Все чаще руководители различных служб стали после работы собираться в буфете управления КВжд. Двери запирались, на стол выставлялся коньяк, выкладывалась немудреная закуска и начиналось обсуждение происходящего. Все сходились во мнении, что дорога разваливается. Причину находили в том, что ключевые посты заняли неграмотные, зато, как они про себя говорили, политически подкованные кадры. Это моментально сказалось на экономических показателях: прибыль от эксплуатации дороги упала в пять раз.
Обсуждали царскую администрацию, управлявшую дорогой вплоть до 1924 года. «Да, – говорили про них – воровали. И помногу, сволочи, воровали. Но ведь и нам на очень хорошую зарплату оставляли. А теперь не воруют. И что? Где зарплата?»
Вскоре Мартыну эти однообразно проходящие собрания надоели, и он перестал задерживаться, иногда уходил с работы раньше положенного и стал чаще бывать дома.
До сих пор он воспринимал дом как нечто неотделимое от него и само собой разумеющееся. Но оказалось, что этого можно лишиться, если не примкнуть к какой-либо власти. И Мартын как бы прозрел: он увидел себя стоящим на краю бездны, и жилье, которое прочно держало его, не давая сделать шаг в никуда. Он шел домой, смотрел по сторонам и пытался приучить себя к мысли, что Харбин стал его городом навсегда.

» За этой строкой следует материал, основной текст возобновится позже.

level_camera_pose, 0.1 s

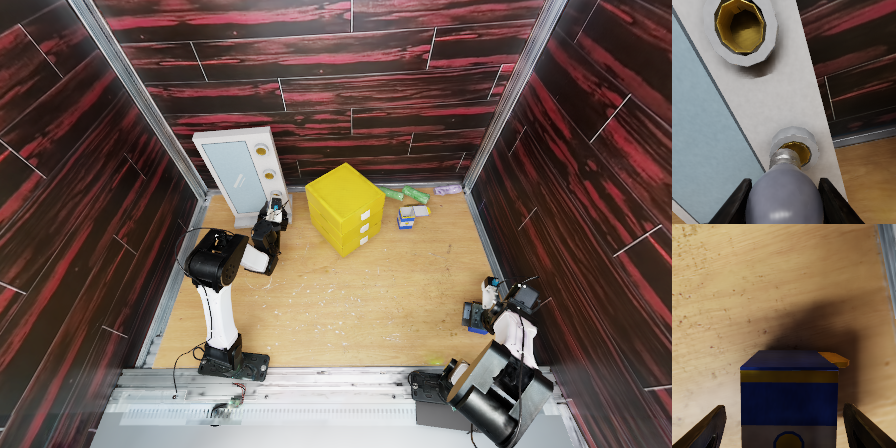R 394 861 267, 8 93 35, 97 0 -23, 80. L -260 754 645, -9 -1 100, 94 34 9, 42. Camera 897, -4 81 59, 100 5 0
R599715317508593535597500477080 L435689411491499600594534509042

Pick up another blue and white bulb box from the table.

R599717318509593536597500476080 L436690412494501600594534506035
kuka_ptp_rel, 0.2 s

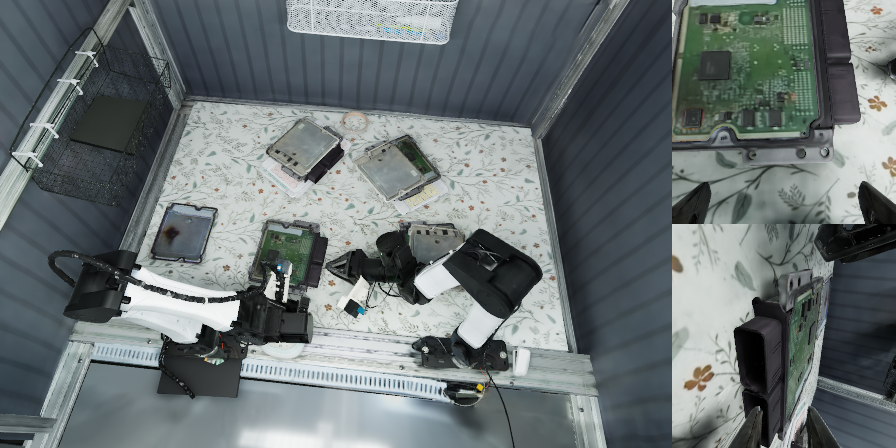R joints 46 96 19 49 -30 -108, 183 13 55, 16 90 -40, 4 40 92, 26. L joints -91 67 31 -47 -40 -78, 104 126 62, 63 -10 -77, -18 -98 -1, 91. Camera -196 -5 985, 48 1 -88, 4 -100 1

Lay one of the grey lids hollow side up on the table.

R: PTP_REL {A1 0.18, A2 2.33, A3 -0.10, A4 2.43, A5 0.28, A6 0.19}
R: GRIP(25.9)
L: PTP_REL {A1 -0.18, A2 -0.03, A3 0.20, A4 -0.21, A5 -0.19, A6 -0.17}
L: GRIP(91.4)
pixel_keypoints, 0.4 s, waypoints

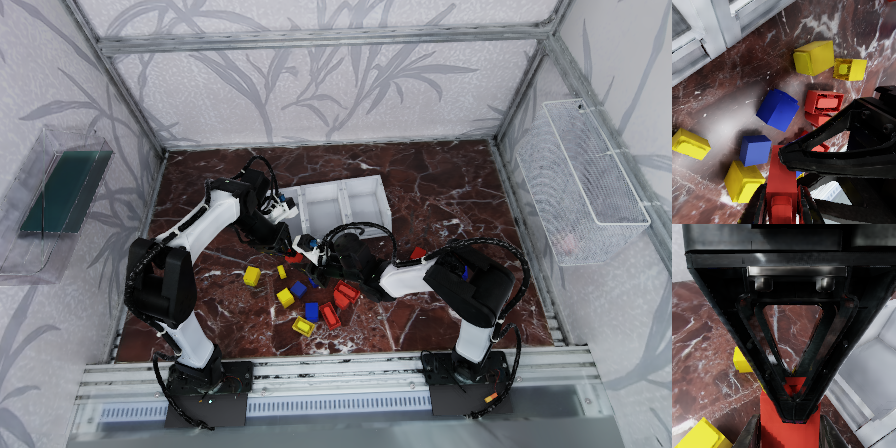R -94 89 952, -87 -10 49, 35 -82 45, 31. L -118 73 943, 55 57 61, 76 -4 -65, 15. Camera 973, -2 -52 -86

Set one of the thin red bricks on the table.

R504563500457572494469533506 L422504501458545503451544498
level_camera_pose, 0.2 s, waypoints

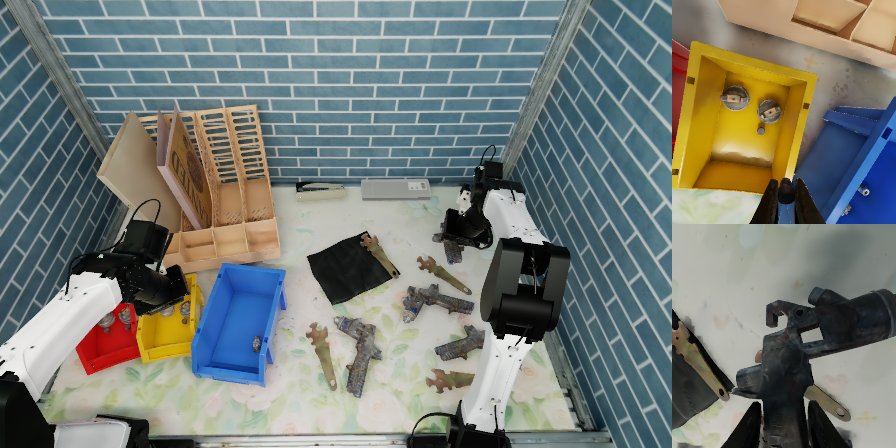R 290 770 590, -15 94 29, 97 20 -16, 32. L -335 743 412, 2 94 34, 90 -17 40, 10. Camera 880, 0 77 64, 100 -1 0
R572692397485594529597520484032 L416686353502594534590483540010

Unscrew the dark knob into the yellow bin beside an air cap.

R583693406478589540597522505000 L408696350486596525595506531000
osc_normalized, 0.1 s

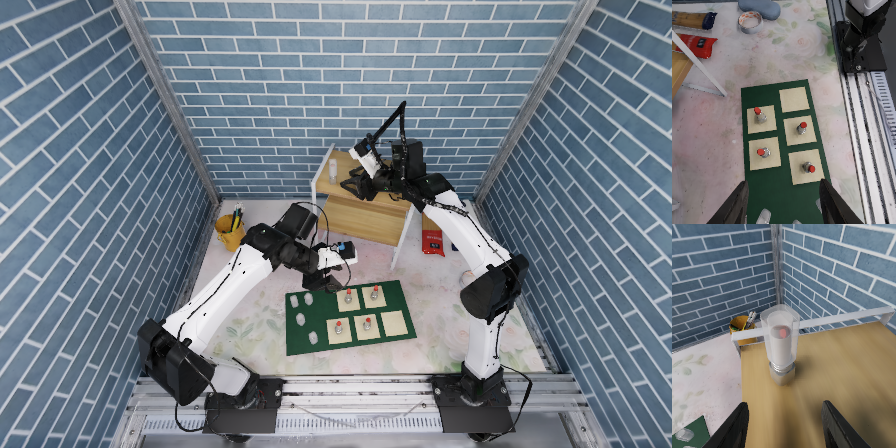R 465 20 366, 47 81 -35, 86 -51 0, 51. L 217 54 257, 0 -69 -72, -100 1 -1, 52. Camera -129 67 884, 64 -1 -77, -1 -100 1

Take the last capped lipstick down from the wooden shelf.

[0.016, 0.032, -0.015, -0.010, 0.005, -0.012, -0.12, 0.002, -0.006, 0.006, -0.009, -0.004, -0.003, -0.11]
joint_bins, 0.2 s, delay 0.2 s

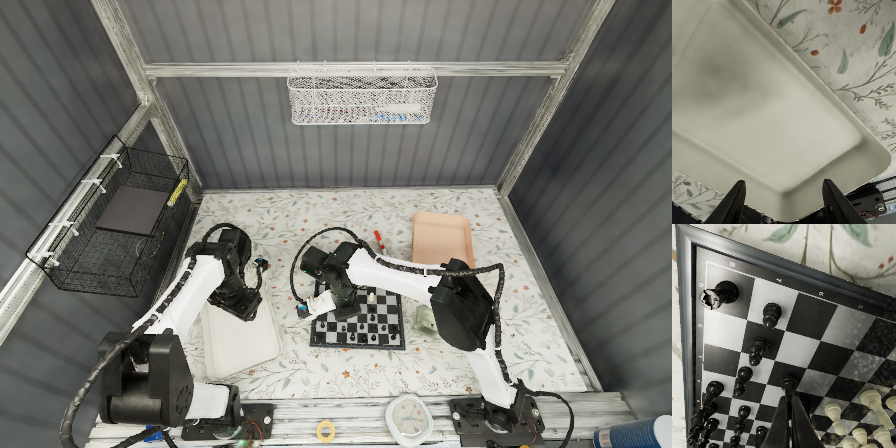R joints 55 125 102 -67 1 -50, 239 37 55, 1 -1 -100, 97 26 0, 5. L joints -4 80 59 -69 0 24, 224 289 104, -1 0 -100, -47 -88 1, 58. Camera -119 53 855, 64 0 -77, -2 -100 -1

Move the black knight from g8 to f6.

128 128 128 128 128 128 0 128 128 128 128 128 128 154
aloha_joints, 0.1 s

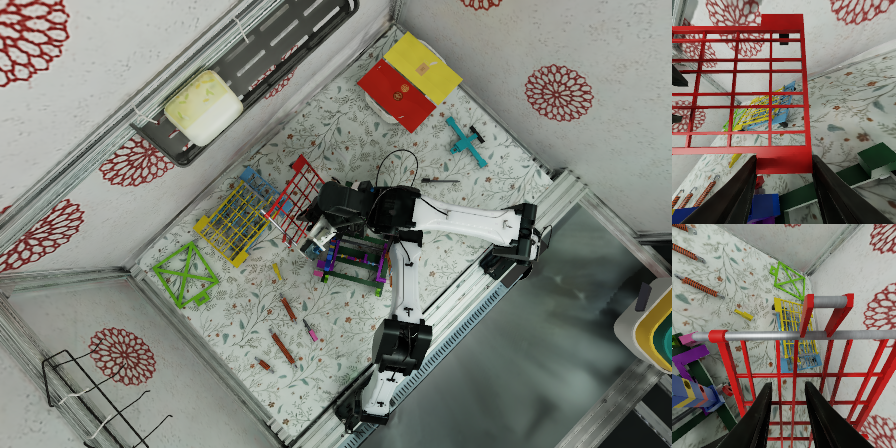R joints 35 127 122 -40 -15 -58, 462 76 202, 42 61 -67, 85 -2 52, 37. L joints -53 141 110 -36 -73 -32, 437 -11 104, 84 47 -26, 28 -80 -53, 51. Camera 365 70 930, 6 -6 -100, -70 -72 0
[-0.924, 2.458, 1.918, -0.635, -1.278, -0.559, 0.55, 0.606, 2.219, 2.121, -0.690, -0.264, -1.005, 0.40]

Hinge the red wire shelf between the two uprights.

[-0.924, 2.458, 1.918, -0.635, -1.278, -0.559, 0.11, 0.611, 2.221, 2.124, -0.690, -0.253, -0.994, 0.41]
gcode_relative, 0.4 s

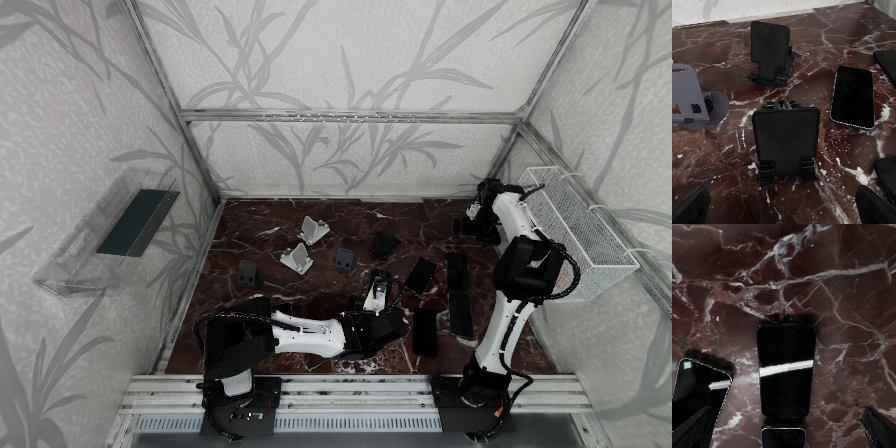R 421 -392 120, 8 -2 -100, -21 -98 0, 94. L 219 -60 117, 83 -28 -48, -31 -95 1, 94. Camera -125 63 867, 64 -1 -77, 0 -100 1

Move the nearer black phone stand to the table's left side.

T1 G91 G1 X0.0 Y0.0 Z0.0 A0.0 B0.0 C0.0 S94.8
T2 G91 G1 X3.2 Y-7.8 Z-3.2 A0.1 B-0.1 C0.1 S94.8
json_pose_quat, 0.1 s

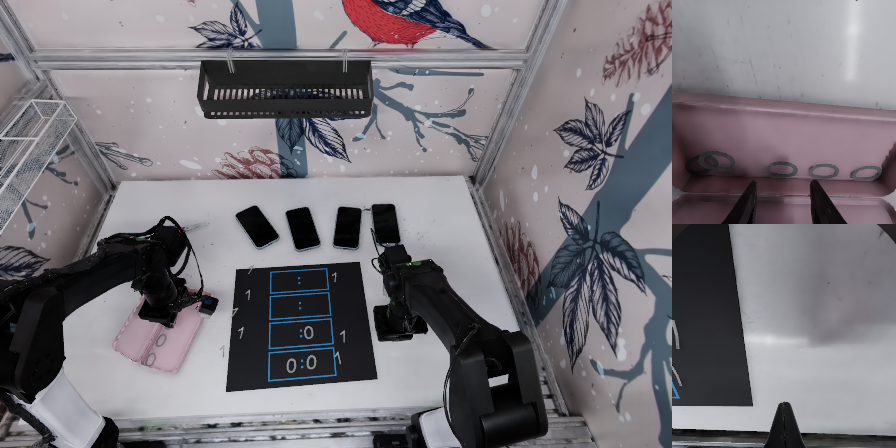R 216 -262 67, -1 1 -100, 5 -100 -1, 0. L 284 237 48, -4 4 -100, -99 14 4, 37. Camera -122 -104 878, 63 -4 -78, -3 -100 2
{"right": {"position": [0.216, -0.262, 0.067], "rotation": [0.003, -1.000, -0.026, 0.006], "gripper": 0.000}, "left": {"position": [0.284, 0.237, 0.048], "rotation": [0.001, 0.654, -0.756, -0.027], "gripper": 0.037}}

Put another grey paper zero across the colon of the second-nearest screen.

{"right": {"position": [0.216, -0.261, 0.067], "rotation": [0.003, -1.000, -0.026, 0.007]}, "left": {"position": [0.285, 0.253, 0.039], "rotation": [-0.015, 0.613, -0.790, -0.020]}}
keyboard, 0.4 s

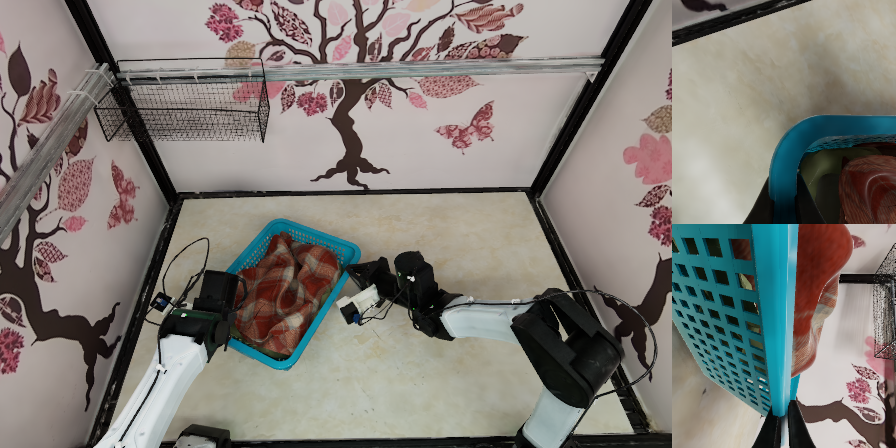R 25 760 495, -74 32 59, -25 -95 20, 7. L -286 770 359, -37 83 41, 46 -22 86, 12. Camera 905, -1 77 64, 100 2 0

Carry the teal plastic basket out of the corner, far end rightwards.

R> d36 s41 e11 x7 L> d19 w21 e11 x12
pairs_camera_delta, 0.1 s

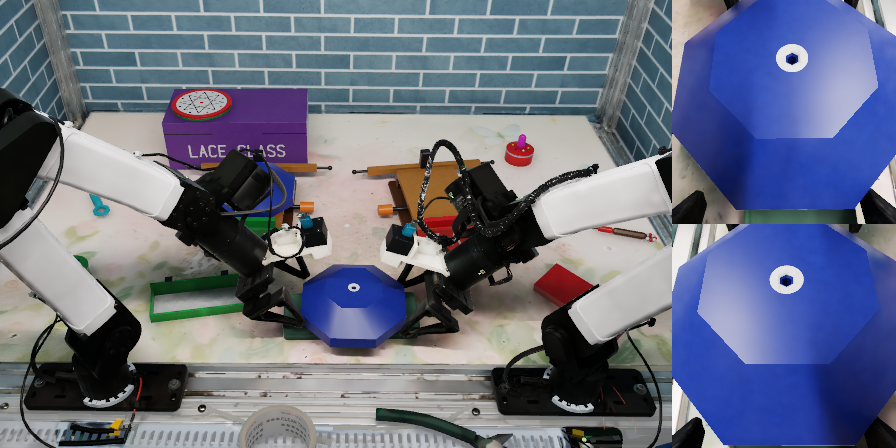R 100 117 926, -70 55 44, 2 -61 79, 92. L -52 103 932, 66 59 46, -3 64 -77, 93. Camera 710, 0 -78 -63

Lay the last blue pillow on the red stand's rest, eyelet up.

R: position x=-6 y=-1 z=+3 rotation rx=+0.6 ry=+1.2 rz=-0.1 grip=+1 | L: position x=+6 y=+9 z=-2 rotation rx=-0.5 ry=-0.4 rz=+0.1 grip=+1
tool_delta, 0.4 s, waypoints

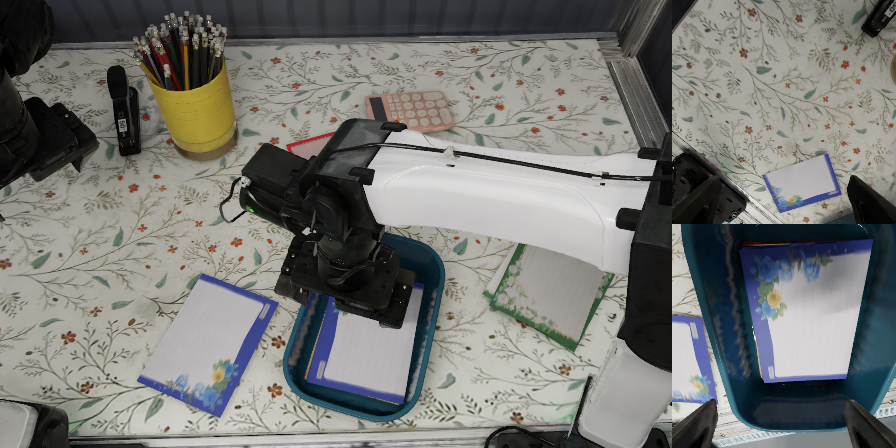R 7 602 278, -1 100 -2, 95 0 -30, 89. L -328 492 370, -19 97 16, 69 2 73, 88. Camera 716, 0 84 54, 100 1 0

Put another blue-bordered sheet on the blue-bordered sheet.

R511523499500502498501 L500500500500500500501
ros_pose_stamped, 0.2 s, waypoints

Линейный поселок состоял из восьми кирпичных одноэтажных двухквартирных домов, расположенных вдоль железнодорожных путей. Начиналась улица от Московских казарм и упиралась в паровозное депо. Принадлежали они трем домовладельцам, которые сдавали их в аренду администрации КВжд, а та, в свою очередь, бесплатно выделяла эти дома своим служащим для проживания.
Во второй квартире дома №41 еще в 1919 году поселилась молодая семья пограничника Фокина Мартына Ивановича. Квартира была трехкомнатная: спальня родителей, комната для сына, гостиная и большая кухня.
Столярничать в таежном краю сам Бог велел, поэтому вся мебель в доме была местного производства, но при этом только высокого качества, от признанных мастеров.
В кухне красовалась массивная русская печь, в которой жарили, варили, томили и поддерживали теплой пищу. Готовили в чугунной и глиняной посуде, а стол сервировали китайским фарфором и фаянсом. Изумительная по красоте посуда была в Харбине делом обычным и стоила не так уж дорого.
Позади дома была железная дорога, а перед ним располагался палисадник. Декоративные кустарники, цветники – все это ухожено, прибрано. Занимались растениями два китайца-садовника, нанятые всей улицей вскладчину. Вдоль улицы тянулось ограждение из низкорослой туи. Калитки тоже были у всех одинаковы по форме, только покрашены в разные цвета. Чувствовалось, что народ любил свои жилье и улицу.